Los Angeles Lightning
- Founded: 2007
- League: IBL (2007-2010) IBA (2012)
- Team history: Los Angeles Lightning (2007-2013)
- Based in: Thousand Oaks, California
- Arena: Gilbert Sports and Fitness Center
- Colors: Blue and yellow
- Owner: Mark Harwell
- Head coach: Ron Quarterman
- Championships: 1 (2009)

= Los Angeles Lightning =

Independent Basketball Association team (2007-2013)

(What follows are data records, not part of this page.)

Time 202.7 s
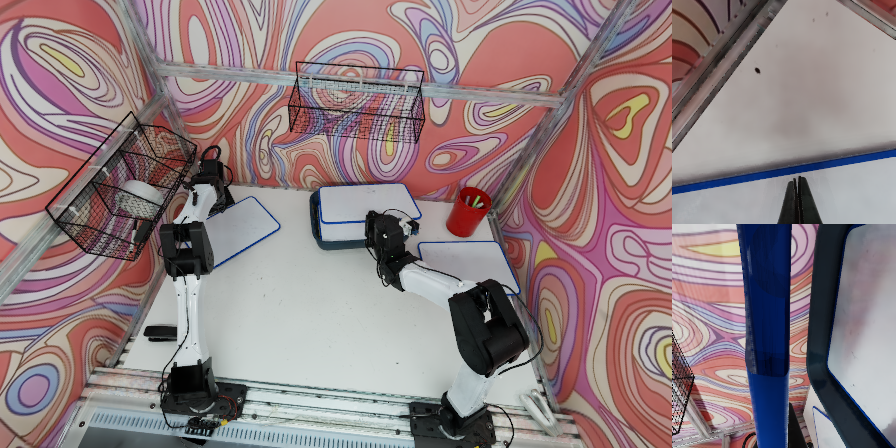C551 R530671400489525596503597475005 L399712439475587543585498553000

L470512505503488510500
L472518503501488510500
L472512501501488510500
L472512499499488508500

The Los Angeles Lightning was a professional basketball team in the Independent Basketball Association (IBA). The Lightning was owned by Mark Harwell, an entertainment industry executive, and played at the Gilbert Sports Arena on the campus of California Lutheran University.

Founded in 2007, the Lightning first played in the International Basketball League for four years (2007-10). LA joined the IBA for the 2012 Spring season, which would also be their last.

== History ==
The Lightning captured the 2009 IBL title with an 18–5 record. Lamond Murray, a first-round pick of the Los Angeles Clippers in 1994 NBA draft, was named MVP of the IBL Finals.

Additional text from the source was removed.